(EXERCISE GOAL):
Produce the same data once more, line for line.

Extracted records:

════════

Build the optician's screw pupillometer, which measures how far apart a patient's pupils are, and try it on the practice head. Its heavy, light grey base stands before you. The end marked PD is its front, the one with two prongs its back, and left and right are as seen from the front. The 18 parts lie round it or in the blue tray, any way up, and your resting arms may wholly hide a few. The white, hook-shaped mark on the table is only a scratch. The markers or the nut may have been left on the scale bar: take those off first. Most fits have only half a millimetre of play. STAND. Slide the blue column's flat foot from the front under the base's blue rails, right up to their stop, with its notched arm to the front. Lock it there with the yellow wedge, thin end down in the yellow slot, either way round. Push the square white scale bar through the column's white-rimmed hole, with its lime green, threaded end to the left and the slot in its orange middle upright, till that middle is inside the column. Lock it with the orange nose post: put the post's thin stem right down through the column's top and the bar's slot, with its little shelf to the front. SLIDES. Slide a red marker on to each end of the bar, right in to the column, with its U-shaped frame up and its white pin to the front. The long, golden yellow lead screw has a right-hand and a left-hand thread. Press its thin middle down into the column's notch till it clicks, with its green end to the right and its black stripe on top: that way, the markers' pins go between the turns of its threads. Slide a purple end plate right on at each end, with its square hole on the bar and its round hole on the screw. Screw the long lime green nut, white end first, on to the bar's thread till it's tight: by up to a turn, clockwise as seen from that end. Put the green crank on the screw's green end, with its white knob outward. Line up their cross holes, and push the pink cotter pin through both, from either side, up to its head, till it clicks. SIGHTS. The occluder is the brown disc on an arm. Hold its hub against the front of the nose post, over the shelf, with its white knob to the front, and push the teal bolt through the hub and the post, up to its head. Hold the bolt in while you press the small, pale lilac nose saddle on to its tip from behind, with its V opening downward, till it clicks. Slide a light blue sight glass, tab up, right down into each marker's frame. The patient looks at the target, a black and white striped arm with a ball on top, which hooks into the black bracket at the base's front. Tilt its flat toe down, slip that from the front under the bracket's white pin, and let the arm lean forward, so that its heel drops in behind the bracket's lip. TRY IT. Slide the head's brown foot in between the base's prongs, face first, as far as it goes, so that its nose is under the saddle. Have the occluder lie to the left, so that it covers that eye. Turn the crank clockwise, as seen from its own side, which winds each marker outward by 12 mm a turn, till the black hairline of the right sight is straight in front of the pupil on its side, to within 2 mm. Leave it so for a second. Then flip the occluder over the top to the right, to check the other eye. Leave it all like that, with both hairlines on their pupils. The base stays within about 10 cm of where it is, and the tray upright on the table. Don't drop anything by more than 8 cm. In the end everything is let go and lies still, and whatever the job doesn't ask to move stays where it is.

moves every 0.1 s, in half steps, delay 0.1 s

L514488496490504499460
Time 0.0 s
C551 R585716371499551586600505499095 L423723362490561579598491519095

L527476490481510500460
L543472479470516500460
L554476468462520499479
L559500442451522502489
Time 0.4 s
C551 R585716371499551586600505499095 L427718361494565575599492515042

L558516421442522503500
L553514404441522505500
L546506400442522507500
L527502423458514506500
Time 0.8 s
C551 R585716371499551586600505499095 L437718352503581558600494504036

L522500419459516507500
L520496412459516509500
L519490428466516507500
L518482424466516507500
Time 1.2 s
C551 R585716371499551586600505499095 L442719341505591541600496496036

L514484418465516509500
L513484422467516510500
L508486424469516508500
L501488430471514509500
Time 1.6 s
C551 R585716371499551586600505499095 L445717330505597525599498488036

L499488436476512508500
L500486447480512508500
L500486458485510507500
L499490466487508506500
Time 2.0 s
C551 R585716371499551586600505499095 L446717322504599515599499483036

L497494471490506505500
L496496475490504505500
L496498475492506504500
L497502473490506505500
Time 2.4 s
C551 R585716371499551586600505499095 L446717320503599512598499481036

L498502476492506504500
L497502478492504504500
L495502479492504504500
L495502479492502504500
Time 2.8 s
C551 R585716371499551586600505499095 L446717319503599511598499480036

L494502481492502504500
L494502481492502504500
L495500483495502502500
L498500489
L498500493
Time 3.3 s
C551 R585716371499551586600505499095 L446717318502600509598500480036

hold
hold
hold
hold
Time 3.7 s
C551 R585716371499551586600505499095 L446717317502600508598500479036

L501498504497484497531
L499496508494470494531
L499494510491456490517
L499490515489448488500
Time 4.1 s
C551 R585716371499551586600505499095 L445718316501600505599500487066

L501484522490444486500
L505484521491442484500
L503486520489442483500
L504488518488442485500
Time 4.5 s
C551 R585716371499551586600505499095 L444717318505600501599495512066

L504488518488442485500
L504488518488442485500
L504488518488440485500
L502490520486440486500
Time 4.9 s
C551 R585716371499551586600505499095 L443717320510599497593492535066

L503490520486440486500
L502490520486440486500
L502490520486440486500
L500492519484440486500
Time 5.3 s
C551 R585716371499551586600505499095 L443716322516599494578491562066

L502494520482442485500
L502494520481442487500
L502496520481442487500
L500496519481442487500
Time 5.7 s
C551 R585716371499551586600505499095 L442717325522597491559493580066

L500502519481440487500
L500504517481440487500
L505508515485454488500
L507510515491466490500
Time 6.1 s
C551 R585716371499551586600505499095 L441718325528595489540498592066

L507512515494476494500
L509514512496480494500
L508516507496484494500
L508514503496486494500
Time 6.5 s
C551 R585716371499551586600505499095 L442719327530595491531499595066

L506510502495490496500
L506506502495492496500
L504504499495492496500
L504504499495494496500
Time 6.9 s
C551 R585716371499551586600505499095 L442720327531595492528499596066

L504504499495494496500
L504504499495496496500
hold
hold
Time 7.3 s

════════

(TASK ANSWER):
Build the optician's screw pupillometer, which measures how far apart a patient's pupils are, and try it on the practice head. Its heavy, light grey base stands before you. The end marked PD is its front, the one with two prongs its back, and left and right are as seen from the front. The 18 parts lie round it or in the blue tray, any way up, and your resting arms may wholly hide a few. The white, hook-shaped mark on the table is only a scratch. The markers or the nut may have been left on the scale bar: take those off first. Most fits have only half a millimetre of play. STAND. Slide the blue column's flat foot from the front under the base's blue rails, right up to their stop, with its notched arm to the front. Lock it there with the yellow wedge, thin end down in the yellow slot, either way round. Push the square white scale bar through the column's white-rimmed hole, with its lime green, threaded end to the left and the slot in its orange middle upright, till that middle is inside the column. Lock it with the orange nose post: put the post's thin stem right down through the column's top and the bar's slot, with its little shelf to the front. SLIDES. Slide a red marker on to each end of the bar, right in to the column, with its U-shaped frame up and its white pin to the front. The long, golden yellow lead screw has a right-hand and a left-hand thread. Press its thin middle down into the column's notch till it clicks, with its green end to the right and its black stripe on top: that way, the markers' pins go between the turns of its threads. Slide a purple end plate right on at each end, with its square hole on the bar and its round hole on the screw. Screw the long lime green nut, white end first, on to the bar's thread till it's tight: by up to a turn, clockwise as seen from that end. Put the green crank on the screw's green end, with its white knob outward. Line up their cross holes, and push the pink cotter pin through both, from either side, up to its head, till it clicks. SIGHTS. The occluder is the brown disc on an arm. Hold its hub against the front of the nose post, over the shelf, with its white knob to the front, and push the teal bolt through the hub and the post, up to its head. Hold the bolt in while you press the small, pale lilac nose saddle on to its tip from behind, with its V opening downward, till it clicks. Slide a light blue sight glass, tab up, right down into each marker's frame. The patient looks at the target, a black and white striped arm with a ball on top, which hooks into the black bracket at the base's front. Tilt its flat toe down, slip that from the front under the bracket's white pin, and let the arm lean forward, so that its heel drops in behind the bracket's lip. TRY IT. Slide the head's brown foot in between the base's prongs, face first, as far as it goes, so that its nose is under the saddle. Have the occluder lie to the left, so that it covers that eye. Turn the crank clockwise, as seen from its own side, which winds each marker outward by 12 mm a turn, till the black hairline of the right sight is straight in front of the pupil on its side, to within 2 mm. Leave it so for a second. Then flip the occluder over the top to the right, to check the other eye. Leave it all like that, with both hairlines on their pupils. The base stays within about 10 cm of where it is, and the tray upright on the table. Don't drop anything by more than 8 cm. In the end everything is let go and lies still, and whatever the job doesn't ask to move stays where it is.

moves every 0.1 s, in half steps, delay 0.1 s

L514488496490504499460
Time 0.0 s
C551 R585716371499551586600505499095 L423723362490561579598491519095

L527476490481510500460
L543472479470516500460
L554476468462520499479
L559500442451522502489
Time 0.4 s
C551 R585716371499551586600505499095 L427718361494565575599492515042

L558516421442522503500
L553514404441522505500
L546506400442522507500
L527502423458514506500
Time 0.8 s
C551 R585716371499551586600505499095 L437718352503581558600494504036

L522500419459516507500
L520496412459516509500
L519490428466516507500
L518482424466516507500
Time 1.2 s
C551 R585716371499551586600505499095 L442719341505591541600496496036

L514484418465516509500
L513484422467516510500
L508486424469516508500
L501488430471514509500
Time 1.6 s
C551 R585716371499551586600505499095 L445717330505597525599498488036

L499488436476512508500
L500486447480512508500
L500486458485510507500
L499490466487508506500
Time 2.0 s
C551 R585716371499551586600505499095 L446717322504599515599499483036

L497494471490506505500
L496496475490504505500
L496498475492506504500
L497502473490506505500
Time 2.4 s
C551 R585716371499551586600505499095 L446717320503599512598499481036

L498502476492506504500
L497502478492504504500
L495502479492504504500
L495502479492502504500
Time 2.8 s
C551 R585716371499551586600505499095 L446717319503599511598499480036

L494502481492502504500
L494502481492502504500
L495500483495502502500
L498500489
L498500493
Time 3.3 s
C551 R585716371499551586600505499095 L446717318502600509598500480036

hold
hold
hold
hold
Time 3.7 s
C551 R585716371499551586600505499095 L446717317502600508598500479036

L501498504497484497531
L499496508494470494531
L499494510491456490517
L499490515489448488500
Time 4.1 s
C551 R585716371499551586600505499095 L445718316501600505599500487066

L501484522490444486500
L505484521491442484500
L503486520489442483500
L504488518488442485500
Time 4.5 s
C551 R585716371499551586600505499095 L444717318505600501599495512066

L504488518488442485500
L504488518488442485500
L504488518488440485500
L502490520486440486500
Time 4.9 s
C551 R585716371499551586600505499095 L443717320510599497593492535066

L503490520486440486500
L502490520486440486500
L502490520486440486500
L500492519484440486500
Time 5.3 s
C551 R585716371499551586600505499095 L443716322516599494578491562066

L502494520482442485500
L502494520481442487500
L502496520481442487500
L500496519481442487500
Time 5.7 s
C551 R585716371499551586600505499095 L442717325522597491559493580066

L500502519481440487500
L500504517481440487500
L505508515485454488500
L507510515491466490500
Time 6.1 s
C551 R585716371499551586600505499095 L441718325528595489540498592066

L507512515494476494500
L509514512496480494500
L508516507496484494500
L508514503496486494500
Time 6.5 s
C551 R585716371499551586600505499095 L442719327530595491531499595066

L506510502495490496500
L506506502495492496500
L504504499495492496500
L504504499495494496500
Time 6.9 s
C551 R585716371499551586600505499095 L442720327531595492528499596066

L504504499495494496500
L504504499495496496500
hold
hold
Time 7.3 s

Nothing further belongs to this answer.